[RFC] [P2] [PR tree-optimization/33562] Lowering more complex assignments.

Wed Feb 17 10:48:00 GMT 2016

On Wed, Feb 17, 2016 at 8:30 AM, Jeff Law <law@redhat.com> wrote:
> On 02/14/2016 11:38 AM, Richard Biener wrote:
>>
>> On February 14, 2016 5:35:13 PM GMT+01:00, Jeff Law <law@redhat.com>
>> wrote:
>>>
>>> On 02/12/2016 10:21 AM, Jeff Law wrote:
>>>>>
>>>>> But really we simply need a better DSE algorithm.
>>>>
>>>> So the way to fix DSE is to keep the existing algorithm and track the
>>>> hunks of Complex/aggregates that have been set a second time.
>>>>
>>>> My first thought was to implement this as an inverted bitmap.  ie,
>>>
>>> set
>>>>
>>>> it to 1 for every byte in the complex/aggregate that is set by the
>>>
>>> first
>>>>
>>>> store.  Clear bits for each byte in subsequent stores to the pieces.
>>>
>>> If
>>>>
>>>> the bitmap reaches an empty state, then the initial store is dead.
>>>>
>>>> Adjusting *ref could work too, but would probably be painful if the
>>>> subsequent stores don't happen in a convenient order.
>>>
>>> So that was scary easy.  We should have done this a long time ago.
>>>
>>> Essentially I call ao_get_ref_base to get the offset/size/max_size
>>> filled in for the first statement.  Those are used to initialize the
>>> live bytes bitfield, as long as max_size != -1.
>>>
>>> Then when we have a possible killing statement, we use the ao in a
>>> similar manner to determine which bytes to clear (taking care that the
>>> base is the same between the two references and that in the killing
>>> statement that the size/max_size are the same.).
>>>
>>> When all the live bytes are zero then we've killed the original
>>> statement.
>>>
>>> It's ~20 lines of code.
>>>
>>> I need to pull together some additional tests, but it looks likely
>>> we'll
>>> be able to wrap this up easily for gcc-6.
>>
>>
>> BTW, we had sth like this before but it had both correctness and more
>> importantly scalability issues.
>
> Just a couple more tibits.
>
> I instrumented a bootstrap -- the improved DSE finds ~20k additional DSE
> opportunities during a GCC bootstrap that could not be found by the current
> DSE.  Yes, 20k additional statements deleted by tree DSE.  Yow!

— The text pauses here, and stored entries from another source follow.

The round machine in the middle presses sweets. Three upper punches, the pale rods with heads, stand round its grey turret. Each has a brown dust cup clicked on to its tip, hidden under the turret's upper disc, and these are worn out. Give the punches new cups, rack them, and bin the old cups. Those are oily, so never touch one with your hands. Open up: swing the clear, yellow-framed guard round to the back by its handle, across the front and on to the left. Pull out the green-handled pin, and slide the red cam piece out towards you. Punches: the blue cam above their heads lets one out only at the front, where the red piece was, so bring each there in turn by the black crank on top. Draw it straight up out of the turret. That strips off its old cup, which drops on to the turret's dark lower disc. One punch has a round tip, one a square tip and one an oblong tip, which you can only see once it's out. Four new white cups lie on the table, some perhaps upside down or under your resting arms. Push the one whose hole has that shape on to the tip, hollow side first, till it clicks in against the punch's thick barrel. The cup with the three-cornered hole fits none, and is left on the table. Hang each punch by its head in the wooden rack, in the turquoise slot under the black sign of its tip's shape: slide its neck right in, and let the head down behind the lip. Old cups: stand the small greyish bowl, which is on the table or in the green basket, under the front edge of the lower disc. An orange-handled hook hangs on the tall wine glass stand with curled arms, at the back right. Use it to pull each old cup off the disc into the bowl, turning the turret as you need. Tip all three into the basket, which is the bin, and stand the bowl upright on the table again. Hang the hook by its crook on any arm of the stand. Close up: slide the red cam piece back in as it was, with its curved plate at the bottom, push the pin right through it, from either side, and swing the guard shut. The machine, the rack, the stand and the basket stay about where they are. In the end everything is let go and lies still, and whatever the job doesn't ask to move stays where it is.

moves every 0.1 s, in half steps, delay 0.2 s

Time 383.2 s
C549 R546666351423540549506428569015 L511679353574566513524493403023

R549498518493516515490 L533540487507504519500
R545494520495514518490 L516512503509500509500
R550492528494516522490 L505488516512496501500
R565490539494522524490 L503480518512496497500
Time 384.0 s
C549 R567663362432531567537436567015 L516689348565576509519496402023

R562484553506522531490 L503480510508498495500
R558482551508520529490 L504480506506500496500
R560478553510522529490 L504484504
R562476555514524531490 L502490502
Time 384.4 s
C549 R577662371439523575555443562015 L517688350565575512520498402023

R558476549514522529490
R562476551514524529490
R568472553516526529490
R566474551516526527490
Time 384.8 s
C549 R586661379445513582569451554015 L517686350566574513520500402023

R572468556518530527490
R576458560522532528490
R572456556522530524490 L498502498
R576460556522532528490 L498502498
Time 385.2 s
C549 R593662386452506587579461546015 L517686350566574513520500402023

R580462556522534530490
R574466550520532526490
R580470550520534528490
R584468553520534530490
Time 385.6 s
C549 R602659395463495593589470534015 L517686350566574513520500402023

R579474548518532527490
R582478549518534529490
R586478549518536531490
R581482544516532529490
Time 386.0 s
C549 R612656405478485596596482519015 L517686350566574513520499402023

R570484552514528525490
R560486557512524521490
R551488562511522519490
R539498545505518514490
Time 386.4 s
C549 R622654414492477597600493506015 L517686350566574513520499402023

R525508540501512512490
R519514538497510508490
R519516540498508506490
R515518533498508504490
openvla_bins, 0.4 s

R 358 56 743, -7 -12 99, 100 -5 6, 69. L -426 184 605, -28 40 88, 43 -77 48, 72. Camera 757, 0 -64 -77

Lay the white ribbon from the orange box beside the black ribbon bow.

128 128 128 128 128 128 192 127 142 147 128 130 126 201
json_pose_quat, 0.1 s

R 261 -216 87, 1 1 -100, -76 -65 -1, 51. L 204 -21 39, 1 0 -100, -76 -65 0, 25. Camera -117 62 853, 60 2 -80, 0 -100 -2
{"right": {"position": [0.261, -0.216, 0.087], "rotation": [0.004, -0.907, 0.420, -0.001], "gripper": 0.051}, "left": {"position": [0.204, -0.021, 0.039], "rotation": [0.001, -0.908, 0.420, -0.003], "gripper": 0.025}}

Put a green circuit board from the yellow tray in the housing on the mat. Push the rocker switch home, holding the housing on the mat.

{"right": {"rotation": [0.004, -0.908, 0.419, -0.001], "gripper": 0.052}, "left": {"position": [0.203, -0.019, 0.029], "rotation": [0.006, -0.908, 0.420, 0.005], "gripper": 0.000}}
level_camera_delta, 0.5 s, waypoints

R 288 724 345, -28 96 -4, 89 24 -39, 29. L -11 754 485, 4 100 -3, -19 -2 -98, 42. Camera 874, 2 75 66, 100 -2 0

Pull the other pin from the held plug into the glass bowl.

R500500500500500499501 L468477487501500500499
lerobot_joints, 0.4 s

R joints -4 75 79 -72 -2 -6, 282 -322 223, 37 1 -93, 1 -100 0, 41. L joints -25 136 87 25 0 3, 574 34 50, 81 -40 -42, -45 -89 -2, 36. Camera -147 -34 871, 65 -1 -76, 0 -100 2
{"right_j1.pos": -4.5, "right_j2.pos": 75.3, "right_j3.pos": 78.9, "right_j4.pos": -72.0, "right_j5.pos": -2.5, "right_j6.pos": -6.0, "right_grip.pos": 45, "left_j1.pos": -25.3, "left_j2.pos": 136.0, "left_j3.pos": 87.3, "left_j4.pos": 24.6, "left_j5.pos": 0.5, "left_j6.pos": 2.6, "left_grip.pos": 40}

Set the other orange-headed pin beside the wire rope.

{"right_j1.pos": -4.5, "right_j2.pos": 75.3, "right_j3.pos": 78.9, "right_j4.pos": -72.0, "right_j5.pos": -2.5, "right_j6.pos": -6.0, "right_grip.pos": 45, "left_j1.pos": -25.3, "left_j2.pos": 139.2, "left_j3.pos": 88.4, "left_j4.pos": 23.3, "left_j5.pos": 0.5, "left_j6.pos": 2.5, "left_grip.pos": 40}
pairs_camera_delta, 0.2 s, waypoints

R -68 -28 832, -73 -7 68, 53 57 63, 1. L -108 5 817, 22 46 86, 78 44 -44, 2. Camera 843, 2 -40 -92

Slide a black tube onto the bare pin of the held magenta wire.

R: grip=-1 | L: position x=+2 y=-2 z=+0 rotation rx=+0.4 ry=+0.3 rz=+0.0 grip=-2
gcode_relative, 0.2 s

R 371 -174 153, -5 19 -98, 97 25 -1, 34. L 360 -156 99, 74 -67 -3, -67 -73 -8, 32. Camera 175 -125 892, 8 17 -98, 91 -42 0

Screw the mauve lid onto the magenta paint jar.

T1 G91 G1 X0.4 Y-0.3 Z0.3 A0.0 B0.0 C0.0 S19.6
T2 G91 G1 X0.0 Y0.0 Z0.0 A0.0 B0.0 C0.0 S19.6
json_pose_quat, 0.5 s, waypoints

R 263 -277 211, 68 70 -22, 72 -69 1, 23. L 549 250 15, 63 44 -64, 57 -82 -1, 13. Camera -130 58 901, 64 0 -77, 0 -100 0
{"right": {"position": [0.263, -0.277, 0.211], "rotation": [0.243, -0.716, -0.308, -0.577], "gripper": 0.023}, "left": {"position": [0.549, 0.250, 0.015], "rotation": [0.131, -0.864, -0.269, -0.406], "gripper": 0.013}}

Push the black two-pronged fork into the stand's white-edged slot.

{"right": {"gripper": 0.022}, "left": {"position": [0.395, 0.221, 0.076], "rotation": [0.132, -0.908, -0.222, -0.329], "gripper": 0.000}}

Well, DCE also can do quite some DSE and it runs after DSE - did that 20k
more DSE affect the overall end-result?

> Of those additional opportunities, none require bit level tracking.  So we
> can just punt when the size/offset is not byte sized/aligned.

Yep.  I expect us to eventually lower all those bit-precision stuff.

> Of those additional opportunities > 99% are for sizes of 64 bytes or
> smaller.  Thus we can pack those into 1 or 2 bitmap elements, depending on
> the starting offset.  So the bitmap side will be efficient with no real
> searching if we choose our PARAM value wisely.

So then please use a uint64_t or even uint32_t mask please.  Which means
a fixed size SBITMAP (32 bits) if you like to use the bitmap interface.

> The outliers are, well, strange.  There were cases where we found new DSE
> opportunities for objects of size 2k bytes or larger.  There weren't many of
> these, but I was surprised at the size.  Most likely it's a clobber or mem*
> thing that's participating in DSE.  But I haven't looked closely at those
> cases yet.

I suspect it's memset followed by actually initializing all elements.  We have
quite some of those I think.

> There's a ton of statements that are clobbering zero-sized objects.  My code
> can determine when those clobbers are redundant (with some later clobber),
> but I haven't looked closely to see if that's actually a good thing to do or
> not.
>
> Anyway, I still don't see anything which makes me think this can't wrap-up
> in the immediate future.

Can you share your work-in-progress patch?

Thanks,
Richard.

> jeff